If SocketInputStream.socketRead0 is still the same issue then that's what I'm seeing on Android 14. I didn't look to see how that's connected.

Update 1: I randomly noticed today that SocketInputStream.socketRead0 can simply show from handshake timeout being set and happening sslSocket.setSoTimeout(). Where the client side can overcome this as 2 different clients have 2 different results in my case (one works and the other doesn't and so for that one the timeout occurs). For whatever reason, I didn't notice this until now. I don't yet know if this should be definitely be a client problem or not, but in my usage, clients can deal with it.

Update 2: Two clients now working and SocketInputStream.socketRead0 eliminated as a thing from the 2nd. Still have it for some other clients that I now need to look into. I'm definitely so far only seeing this as a client software issue and not as a Conscrypt or Java one. There's going to be a hang if the client causes one :)

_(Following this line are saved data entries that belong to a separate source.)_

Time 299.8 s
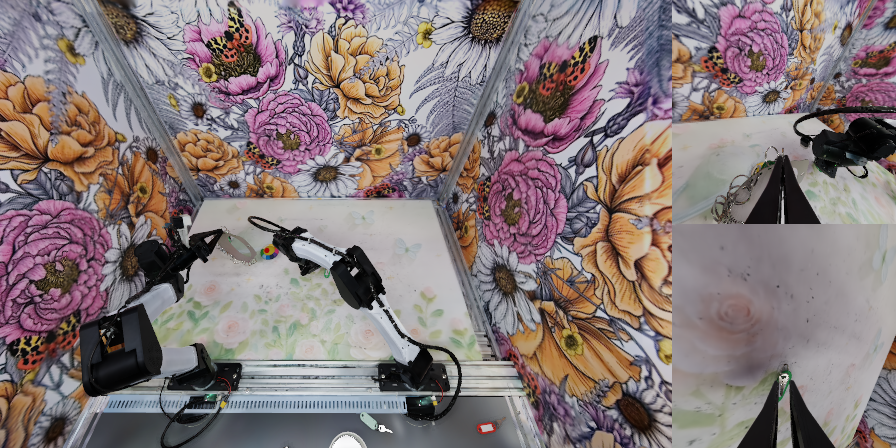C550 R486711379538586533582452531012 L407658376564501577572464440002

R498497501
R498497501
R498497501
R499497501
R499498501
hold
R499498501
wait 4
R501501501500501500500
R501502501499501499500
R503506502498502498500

Final update: NativeCrypto.SSL_do_handshake(Native Method) also seen fixed by same client problem as in update 2 for the rest of the clients. Should be fixed via client (in my case). Although, I'm using server side workaround to fix the clients. This is not a workaround to post, as the situation I see is different in code and won't be of any help at all. At the same time, both sides need to communicate properly, so if one side expects something and the other expects something and neither give, then this is what I'm seeing cause both of these two to show up. It could be different problem from the issue or the same. Either way, that would be they're the same or there's something else involved and not the title problem.